Do the backtrack

Whenever exploring the Canadian wild, you should sing to scare off bears, wolves, cougars and squirrels. You should also backtrack now and again, just to make sure that you are where you think you are.

Brill’s tagger is not exactly a prime example of Canadian scenery and I do not sing while programming, but I did backtrack my trail of the last few weeks. I wrote functions to export two csv files:

  1. the list of tokens and their most frequent tags, distilled from the training file (view)
  2. the list of the transformation rules and their frequency (view).

I just thought that they might come in useful as landmarks when debugging or exploring the horizon of natural language processing.

Event Horizon

We now have a list of all transformation rules, so let’s transform like crazy! Where is Optimus Prime?

Well… It’s not quite that simple. When applying a transformation rule, it will correct errors in the proposed tags.

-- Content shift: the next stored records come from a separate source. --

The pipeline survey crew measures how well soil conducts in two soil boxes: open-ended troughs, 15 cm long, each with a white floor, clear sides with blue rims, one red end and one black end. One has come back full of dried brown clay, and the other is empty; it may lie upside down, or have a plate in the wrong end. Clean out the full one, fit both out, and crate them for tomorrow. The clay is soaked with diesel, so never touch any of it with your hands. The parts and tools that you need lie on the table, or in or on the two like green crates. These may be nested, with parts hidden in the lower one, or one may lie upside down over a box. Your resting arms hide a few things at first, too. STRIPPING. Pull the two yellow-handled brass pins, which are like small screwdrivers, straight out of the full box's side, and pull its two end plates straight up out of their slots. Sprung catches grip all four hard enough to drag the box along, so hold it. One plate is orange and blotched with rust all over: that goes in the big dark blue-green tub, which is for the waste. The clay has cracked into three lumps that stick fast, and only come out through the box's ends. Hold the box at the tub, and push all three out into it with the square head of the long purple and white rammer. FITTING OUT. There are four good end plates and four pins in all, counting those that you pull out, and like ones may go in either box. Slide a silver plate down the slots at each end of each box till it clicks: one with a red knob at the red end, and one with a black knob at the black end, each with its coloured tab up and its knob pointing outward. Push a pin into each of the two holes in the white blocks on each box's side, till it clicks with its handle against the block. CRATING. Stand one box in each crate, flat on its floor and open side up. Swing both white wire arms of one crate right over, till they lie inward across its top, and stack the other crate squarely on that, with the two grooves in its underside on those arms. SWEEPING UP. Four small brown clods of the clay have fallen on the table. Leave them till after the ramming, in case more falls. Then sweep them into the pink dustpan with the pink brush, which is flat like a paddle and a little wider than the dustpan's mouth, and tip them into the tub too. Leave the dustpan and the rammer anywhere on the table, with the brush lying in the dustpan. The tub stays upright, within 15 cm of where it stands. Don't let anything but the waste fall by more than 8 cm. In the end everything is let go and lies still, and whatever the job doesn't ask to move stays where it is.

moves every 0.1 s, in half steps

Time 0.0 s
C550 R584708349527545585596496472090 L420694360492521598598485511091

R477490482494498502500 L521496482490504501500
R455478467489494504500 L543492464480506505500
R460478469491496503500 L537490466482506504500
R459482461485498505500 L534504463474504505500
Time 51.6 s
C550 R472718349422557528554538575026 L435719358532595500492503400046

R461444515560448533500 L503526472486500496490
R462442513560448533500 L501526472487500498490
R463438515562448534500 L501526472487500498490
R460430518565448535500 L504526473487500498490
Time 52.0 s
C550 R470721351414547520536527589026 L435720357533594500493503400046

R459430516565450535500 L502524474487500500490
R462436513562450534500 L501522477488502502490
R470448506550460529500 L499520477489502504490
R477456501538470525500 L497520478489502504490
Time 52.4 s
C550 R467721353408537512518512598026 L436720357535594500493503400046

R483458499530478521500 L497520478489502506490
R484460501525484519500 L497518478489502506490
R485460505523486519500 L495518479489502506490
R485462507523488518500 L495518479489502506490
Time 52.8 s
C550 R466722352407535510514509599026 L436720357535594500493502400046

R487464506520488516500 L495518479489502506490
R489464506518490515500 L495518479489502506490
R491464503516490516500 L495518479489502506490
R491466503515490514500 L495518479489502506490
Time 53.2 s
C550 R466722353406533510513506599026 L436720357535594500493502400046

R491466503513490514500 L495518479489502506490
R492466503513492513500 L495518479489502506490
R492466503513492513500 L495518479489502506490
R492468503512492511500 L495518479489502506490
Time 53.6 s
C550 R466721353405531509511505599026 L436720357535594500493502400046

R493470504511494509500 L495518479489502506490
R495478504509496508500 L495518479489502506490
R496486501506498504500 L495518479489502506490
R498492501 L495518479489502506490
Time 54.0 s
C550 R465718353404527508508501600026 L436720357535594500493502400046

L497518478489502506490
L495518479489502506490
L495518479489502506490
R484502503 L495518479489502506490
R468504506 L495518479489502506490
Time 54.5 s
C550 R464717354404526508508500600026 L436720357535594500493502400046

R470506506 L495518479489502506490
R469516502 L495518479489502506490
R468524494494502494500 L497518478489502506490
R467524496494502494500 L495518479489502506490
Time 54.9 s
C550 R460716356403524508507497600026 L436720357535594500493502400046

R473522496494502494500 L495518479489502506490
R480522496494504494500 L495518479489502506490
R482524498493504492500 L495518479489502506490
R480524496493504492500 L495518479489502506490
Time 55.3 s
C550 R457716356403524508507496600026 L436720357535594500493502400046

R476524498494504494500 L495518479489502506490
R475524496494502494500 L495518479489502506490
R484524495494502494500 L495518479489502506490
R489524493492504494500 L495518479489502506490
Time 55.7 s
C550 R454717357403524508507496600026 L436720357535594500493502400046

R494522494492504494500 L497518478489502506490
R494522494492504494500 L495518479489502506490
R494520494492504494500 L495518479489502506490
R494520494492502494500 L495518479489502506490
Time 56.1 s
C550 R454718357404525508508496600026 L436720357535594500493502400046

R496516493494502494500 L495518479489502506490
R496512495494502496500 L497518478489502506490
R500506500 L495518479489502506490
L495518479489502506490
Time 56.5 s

However, it will also cause a number of new errors. The most successful rule is thus the one with the greatest net improvement, calculated by subtracting the caused errors from the corrected ones.
After finding the most effective rule, we apply it (“change state”) and look for the best rule again. After which we change state, look for the best rule for that state, change state and… You get the idea.

This procedure looks simple, but with 14.836 rules it better be fast. Like Road Runner fast. And we should always check whether there still is a net improvement. We could limit the set to the 100 most common rules, but this blog is also a zen exercise in dealing with huge amounts of data. The 100 most common rules is for cowards. For the time being :-)

So let’s face the horizon and just start walking, shall we?